Pathogenic Huntingtin Repeat Expansions in Patients with Frontotemporal Dementia and Amyotrophic Lateral Sclerosis
Dewan R., Chia R., Ding J., Hickman RA., Stein TD., Abramzon Y., Ahmed S., Sabir MS., Portley MK., Tucci A., Ibáñez K., Shankaracharya FNU., Keagle P., Rossi G., Caroppo P., Tagliavini F., Waldo ML., Johansson PM., Nilsson CF., Adeleye A., Alba C., Bacikova D., Hupalo DN., Martinez EMG., Pollard HB., Sukumar G., Soltis AR., Tuck M., Zhang X., Wilkerson MD., Smith BN., Ticozzi N., Fallini C., Gkazi AS., Topp SD., Kost J., Scotter EL., Kenna KP., Miller JW., Tiloca C., Vance C., Danielson EW., Troakes C., Colombrita C., Al-Sarraj S., Lewis EA., King A., Calini D., Pensato V., Castellotti B., de Belleroche J., Baas F., ten Asbroek ALMA., Sapp PC., McKenna-Yasek D., McLaughlin RL., Polak M., Asress S., Esteban-Pérez J., Muñoz-Blanco JL., Stevic Z., D'Alfonso S., Mazzini L., Comi GP., Del Bo R., Ceroni M., Gagliardi S., Querin G., Bertolin C., van Rheenen W., Diekstra FP., Rademakers R., van Blitterswijk M., Boylan KB., Lauria G., Duga S., Corti S., Cereda C., Corrado L., Sorarù G., Williams KL., Nicholson GA., Blair IP., Leblond-Manry C., Rouleau GA., Hardiman O., Morrison KE., Veldink JH., van den Berg LH., Al-Chalabi A., Pall H., Shaw PJ., Turner MR., Talbot K., Taroni F., García-Redondo A., Wu Z., Gellera C., Ratti A., Brown RH.

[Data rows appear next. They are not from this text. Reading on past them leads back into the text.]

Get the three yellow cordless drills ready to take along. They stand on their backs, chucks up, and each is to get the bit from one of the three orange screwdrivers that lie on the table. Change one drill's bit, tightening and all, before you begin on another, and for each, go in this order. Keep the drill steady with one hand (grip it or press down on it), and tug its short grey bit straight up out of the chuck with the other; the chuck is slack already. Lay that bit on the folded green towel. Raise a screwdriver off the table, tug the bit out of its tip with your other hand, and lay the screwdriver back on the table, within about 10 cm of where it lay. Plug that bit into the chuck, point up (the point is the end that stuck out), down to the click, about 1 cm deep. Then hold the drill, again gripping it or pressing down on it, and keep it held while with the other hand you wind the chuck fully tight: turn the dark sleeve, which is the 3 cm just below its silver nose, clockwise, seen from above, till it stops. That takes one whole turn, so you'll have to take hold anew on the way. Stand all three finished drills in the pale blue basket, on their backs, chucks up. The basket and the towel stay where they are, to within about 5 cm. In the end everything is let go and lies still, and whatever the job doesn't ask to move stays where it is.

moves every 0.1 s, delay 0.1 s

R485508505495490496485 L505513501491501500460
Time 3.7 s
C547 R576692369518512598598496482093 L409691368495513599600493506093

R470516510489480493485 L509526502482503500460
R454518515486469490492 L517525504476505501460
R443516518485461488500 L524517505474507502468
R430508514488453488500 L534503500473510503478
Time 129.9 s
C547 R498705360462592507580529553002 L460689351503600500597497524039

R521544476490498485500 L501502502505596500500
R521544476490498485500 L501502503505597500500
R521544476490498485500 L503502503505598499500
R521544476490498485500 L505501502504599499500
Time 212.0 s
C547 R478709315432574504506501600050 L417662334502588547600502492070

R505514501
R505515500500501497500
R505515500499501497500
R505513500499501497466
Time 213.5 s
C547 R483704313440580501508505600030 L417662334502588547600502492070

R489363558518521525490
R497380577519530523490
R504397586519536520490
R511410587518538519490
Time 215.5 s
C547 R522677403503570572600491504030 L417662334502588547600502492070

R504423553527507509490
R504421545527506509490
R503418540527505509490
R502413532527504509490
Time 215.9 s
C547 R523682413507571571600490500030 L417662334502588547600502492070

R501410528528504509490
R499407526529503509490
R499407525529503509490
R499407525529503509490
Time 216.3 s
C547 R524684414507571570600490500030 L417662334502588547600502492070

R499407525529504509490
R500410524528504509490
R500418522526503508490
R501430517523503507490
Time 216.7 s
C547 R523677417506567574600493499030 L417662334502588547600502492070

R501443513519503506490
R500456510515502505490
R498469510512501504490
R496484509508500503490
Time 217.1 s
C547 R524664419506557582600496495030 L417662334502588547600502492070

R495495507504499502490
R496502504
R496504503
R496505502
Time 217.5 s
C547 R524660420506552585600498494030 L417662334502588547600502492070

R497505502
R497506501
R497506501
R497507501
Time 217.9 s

© 2020 We examined the role of repeat expansions in the pathogenesis of frontotemporal dementia (FTD) and amyotrophic lateral sclerosis (ALS) by analyzing whole-genome sequence data from 2,442 FTD/ALS patients, 2,599 Lewy body dementia (LBD) patients, and 3,158 neurologically healthy subjects. Pathogenic expansions (range, 40–64 CAG repeats) in the huntingtin (HTT) gene were found in three (0.12%) patients diagnosed with pure FTD/ALS syndromes but were not present in the LBD or healthy cohorts. We replicated our findings in an independent collection of 3,674 FTD/ALS patients. Postmortem evaluations of two patients revealed the classical TDP-43 pathology of FTD/ALS, as well as huntingtin-positive, ubiquitin-positive aggregates in the frontal cortex. The neostriatal atrophy that pathologically defines Huntington's disease was absent in both cases. Our findings reveal an etiological relationship between HTT repeat expansions and FTD/ALS syndromes and indicate that genetic screening of FTD/ALS patients for HTT repeat expansions should be considered.